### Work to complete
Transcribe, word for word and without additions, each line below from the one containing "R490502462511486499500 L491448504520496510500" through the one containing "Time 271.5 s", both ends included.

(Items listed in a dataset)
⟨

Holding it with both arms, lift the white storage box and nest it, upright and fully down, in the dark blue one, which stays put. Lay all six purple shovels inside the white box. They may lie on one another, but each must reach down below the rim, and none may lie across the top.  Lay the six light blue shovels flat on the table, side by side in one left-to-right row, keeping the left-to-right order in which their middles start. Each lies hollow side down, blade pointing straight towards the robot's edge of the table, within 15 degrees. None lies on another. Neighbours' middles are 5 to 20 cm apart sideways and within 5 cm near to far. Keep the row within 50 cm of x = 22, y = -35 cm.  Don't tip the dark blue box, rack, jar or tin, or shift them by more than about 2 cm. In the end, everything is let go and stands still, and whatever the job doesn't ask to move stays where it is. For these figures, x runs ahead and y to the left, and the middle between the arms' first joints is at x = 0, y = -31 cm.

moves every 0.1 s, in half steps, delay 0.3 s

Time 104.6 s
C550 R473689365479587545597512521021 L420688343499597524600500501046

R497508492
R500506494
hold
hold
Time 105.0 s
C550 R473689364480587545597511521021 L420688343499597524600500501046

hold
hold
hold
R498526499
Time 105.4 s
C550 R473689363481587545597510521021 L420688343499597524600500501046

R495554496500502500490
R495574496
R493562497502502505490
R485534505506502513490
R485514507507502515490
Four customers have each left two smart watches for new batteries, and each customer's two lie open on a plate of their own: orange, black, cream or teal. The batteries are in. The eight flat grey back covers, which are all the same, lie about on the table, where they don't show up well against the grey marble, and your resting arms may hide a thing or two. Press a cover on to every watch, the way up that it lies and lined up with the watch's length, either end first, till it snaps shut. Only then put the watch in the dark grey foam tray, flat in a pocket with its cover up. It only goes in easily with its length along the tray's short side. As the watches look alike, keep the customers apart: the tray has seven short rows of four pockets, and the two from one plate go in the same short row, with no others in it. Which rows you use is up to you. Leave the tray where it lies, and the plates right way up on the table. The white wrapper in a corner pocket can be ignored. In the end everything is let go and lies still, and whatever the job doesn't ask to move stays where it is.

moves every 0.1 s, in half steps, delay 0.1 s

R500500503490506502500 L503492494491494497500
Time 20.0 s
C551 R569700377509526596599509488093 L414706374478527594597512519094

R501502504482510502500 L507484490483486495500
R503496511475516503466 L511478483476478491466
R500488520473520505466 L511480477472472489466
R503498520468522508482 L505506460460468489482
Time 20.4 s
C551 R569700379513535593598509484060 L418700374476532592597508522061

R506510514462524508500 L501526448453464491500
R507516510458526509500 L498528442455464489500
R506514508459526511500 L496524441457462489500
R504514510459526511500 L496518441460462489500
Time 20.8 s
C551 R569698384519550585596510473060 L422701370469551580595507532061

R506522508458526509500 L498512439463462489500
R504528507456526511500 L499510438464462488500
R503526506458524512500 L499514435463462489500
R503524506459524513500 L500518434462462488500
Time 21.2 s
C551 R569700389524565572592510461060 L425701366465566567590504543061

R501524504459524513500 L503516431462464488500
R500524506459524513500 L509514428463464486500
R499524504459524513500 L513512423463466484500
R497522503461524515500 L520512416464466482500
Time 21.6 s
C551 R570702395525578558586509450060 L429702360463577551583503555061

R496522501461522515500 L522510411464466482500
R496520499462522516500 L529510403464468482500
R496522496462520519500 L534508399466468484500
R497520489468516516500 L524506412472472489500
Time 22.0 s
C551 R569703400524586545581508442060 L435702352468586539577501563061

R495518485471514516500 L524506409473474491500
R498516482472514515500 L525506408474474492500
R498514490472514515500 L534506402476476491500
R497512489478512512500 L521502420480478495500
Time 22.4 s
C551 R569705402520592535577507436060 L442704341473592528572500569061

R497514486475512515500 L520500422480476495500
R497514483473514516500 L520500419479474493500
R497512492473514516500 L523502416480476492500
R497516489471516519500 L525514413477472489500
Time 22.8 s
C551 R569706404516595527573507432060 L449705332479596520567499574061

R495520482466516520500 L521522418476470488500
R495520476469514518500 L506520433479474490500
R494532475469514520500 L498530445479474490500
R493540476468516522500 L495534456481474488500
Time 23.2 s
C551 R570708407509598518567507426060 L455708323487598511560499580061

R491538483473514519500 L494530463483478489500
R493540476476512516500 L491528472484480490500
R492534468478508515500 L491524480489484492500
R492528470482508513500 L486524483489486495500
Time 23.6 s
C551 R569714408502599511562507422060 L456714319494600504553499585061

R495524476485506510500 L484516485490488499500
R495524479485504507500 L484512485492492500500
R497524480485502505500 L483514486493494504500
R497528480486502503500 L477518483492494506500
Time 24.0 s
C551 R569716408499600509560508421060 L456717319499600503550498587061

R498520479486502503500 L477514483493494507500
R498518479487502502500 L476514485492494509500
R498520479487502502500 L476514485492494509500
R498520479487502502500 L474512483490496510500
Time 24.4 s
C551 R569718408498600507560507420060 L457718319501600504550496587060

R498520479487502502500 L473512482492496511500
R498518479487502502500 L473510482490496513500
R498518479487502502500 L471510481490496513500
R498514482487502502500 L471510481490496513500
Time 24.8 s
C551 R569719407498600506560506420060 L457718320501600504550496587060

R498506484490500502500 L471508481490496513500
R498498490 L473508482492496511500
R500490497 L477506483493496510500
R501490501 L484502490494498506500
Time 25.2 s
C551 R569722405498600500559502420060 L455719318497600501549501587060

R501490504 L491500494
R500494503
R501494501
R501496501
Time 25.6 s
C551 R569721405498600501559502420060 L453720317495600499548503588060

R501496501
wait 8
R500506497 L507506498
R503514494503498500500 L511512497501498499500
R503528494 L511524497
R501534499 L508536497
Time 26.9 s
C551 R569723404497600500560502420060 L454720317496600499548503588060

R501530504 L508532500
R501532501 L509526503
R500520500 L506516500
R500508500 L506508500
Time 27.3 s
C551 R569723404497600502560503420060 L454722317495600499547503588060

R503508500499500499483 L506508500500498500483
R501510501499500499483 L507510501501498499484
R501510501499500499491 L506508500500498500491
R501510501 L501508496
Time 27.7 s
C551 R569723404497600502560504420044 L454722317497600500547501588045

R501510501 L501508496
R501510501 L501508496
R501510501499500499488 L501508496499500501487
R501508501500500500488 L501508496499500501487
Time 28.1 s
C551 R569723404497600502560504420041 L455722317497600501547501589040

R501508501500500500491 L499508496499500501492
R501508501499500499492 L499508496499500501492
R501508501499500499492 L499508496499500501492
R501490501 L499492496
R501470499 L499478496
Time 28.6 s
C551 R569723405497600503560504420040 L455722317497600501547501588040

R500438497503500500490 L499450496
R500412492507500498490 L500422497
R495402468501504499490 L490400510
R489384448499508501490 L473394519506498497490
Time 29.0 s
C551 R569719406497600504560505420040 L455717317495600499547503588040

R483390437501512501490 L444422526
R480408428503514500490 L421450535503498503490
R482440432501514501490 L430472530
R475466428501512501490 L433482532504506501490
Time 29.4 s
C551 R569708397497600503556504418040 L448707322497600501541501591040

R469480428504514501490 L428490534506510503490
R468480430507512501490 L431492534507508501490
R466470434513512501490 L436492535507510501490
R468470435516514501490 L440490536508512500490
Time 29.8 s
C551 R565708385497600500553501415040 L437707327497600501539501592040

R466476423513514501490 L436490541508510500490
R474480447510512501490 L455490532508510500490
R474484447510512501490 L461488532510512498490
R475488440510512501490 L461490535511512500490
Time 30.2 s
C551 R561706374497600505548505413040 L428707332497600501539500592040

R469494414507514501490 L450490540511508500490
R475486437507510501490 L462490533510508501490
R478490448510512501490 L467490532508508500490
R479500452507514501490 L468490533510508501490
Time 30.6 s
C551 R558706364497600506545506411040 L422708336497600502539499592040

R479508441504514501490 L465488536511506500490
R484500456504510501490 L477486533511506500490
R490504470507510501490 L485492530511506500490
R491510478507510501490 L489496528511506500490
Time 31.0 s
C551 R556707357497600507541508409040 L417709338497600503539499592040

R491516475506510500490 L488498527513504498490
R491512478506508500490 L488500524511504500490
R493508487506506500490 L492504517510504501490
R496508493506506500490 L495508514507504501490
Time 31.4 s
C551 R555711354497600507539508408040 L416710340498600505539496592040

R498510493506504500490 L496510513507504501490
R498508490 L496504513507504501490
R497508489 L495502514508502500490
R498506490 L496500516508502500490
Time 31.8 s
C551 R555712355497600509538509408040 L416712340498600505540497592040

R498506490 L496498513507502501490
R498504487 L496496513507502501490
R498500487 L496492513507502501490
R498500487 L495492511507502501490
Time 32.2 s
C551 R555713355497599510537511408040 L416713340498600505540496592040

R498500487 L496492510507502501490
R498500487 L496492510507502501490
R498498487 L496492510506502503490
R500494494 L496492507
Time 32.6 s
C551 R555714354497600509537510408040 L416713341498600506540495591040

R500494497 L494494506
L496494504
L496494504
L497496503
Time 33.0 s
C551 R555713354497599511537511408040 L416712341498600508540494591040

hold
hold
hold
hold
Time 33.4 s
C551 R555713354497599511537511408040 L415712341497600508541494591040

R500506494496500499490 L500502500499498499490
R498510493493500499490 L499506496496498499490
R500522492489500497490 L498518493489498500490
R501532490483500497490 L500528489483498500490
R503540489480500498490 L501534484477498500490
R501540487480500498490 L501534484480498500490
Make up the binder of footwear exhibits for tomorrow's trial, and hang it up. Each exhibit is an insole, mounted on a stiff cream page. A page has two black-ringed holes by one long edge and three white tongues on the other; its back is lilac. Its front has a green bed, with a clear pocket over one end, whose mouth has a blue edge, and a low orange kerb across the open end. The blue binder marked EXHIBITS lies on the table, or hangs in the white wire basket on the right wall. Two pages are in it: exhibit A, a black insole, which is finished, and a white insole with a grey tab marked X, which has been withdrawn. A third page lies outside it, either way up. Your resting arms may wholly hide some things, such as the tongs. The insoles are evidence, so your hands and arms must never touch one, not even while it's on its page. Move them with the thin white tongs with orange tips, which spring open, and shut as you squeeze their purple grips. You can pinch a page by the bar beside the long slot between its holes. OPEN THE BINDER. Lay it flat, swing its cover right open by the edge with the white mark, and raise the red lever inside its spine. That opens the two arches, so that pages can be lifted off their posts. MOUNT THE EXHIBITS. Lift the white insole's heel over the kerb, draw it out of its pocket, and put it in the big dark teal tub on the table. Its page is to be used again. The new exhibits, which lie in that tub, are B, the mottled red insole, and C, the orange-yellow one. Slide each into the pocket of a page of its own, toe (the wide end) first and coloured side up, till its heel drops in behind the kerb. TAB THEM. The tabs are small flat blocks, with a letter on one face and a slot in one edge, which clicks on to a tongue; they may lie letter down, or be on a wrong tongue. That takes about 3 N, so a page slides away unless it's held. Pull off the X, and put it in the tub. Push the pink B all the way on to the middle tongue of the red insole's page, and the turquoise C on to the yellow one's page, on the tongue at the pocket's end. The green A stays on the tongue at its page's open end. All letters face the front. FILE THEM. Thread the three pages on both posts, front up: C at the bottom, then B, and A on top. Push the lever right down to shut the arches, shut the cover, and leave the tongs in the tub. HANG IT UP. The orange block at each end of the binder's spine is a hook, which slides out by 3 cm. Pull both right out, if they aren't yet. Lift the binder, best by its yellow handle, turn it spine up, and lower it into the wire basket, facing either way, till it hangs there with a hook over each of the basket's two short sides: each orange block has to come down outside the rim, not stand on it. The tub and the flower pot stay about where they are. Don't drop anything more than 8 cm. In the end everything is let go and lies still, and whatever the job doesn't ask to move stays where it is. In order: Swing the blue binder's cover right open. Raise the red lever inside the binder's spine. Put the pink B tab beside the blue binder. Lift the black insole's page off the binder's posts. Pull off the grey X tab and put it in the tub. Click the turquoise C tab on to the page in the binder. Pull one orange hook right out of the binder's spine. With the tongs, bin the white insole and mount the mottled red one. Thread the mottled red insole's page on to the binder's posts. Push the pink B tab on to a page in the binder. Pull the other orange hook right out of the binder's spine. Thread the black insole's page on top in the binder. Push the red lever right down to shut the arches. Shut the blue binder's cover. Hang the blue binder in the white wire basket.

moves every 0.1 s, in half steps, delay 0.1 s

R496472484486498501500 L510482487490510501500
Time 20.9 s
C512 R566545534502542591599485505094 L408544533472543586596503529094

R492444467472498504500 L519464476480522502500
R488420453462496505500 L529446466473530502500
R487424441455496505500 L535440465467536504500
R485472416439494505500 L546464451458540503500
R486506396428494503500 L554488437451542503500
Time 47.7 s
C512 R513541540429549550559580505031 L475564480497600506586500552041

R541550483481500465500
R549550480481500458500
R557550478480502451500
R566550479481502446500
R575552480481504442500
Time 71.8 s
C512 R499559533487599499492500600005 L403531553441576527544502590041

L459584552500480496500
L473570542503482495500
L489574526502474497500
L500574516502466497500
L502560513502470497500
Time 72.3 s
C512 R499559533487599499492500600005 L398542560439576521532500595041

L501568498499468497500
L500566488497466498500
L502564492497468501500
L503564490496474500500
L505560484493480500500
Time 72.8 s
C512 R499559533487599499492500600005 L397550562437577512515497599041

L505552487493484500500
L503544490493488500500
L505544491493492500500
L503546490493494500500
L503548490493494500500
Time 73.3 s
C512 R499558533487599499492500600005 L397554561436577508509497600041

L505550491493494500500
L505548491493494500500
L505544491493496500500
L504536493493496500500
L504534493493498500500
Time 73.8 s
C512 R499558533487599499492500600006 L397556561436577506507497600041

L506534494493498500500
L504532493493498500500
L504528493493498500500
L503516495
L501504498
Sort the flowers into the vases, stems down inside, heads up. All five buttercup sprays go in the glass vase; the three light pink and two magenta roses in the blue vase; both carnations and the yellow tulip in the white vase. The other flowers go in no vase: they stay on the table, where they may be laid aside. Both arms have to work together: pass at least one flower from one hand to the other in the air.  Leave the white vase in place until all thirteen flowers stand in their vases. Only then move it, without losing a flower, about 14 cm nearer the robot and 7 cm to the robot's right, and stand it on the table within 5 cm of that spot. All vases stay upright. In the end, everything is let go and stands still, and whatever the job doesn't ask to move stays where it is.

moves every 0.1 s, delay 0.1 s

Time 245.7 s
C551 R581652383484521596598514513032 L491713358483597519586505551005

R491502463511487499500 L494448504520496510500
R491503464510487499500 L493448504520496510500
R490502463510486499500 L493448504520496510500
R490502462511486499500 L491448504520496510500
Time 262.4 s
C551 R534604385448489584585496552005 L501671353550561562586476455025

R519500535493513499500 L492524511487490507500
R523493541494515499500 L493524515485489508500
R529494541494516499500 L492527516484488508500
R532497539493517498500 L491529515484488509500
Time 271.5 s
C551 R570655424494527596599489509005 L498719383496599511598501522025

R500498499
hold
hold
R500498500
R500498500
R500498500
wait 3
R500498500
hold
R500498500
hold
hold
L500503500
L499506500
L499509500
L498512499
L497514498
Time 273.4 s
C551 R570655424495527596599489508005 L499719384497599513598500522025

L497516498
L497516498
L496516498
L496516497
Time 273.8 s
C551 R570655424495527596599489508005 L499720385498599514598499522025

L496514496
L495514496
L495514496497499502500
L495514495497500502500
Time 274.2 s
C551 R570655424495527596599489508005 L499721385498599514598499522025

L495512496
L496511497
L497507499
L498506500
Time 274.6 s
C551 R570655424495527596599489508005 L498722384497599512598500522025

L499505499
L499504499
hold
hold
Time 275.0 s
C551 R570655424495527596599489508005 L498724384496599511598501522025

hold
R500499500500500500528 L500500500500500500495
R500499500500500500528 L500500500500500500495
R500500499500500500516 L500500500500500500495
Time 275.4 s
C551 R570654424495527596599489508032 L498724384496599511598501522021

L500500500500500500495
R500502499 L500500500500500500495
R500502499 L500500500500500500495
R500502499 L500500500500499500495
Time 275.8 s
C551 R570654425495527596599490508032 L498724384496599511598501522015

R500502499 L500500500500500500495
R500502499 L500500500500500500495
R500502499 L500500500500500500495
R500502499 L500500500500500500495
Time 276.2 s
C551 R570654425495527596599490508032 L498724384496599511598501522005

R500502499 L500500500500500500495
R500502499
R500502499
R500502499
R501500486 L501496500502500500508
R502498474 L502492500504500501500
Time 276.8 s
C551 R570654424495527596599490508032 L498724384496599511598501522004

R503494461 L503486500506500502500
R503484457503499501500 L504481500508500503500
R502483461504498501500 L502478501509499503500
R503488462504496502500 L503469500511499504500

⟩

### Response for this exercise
R490502462511486499500 L491448504520496510500
Time 262.4 s
C551 R534604385448489584585496552005 L501671353550561562586476455025

R519500535493513499500 L492524511487490507500
R523493541494515499500 L493524515485489508500
R529494541494516499500 L492527516484488508500
R532497539493517498500 L491529515484488509500
Time 271.5 s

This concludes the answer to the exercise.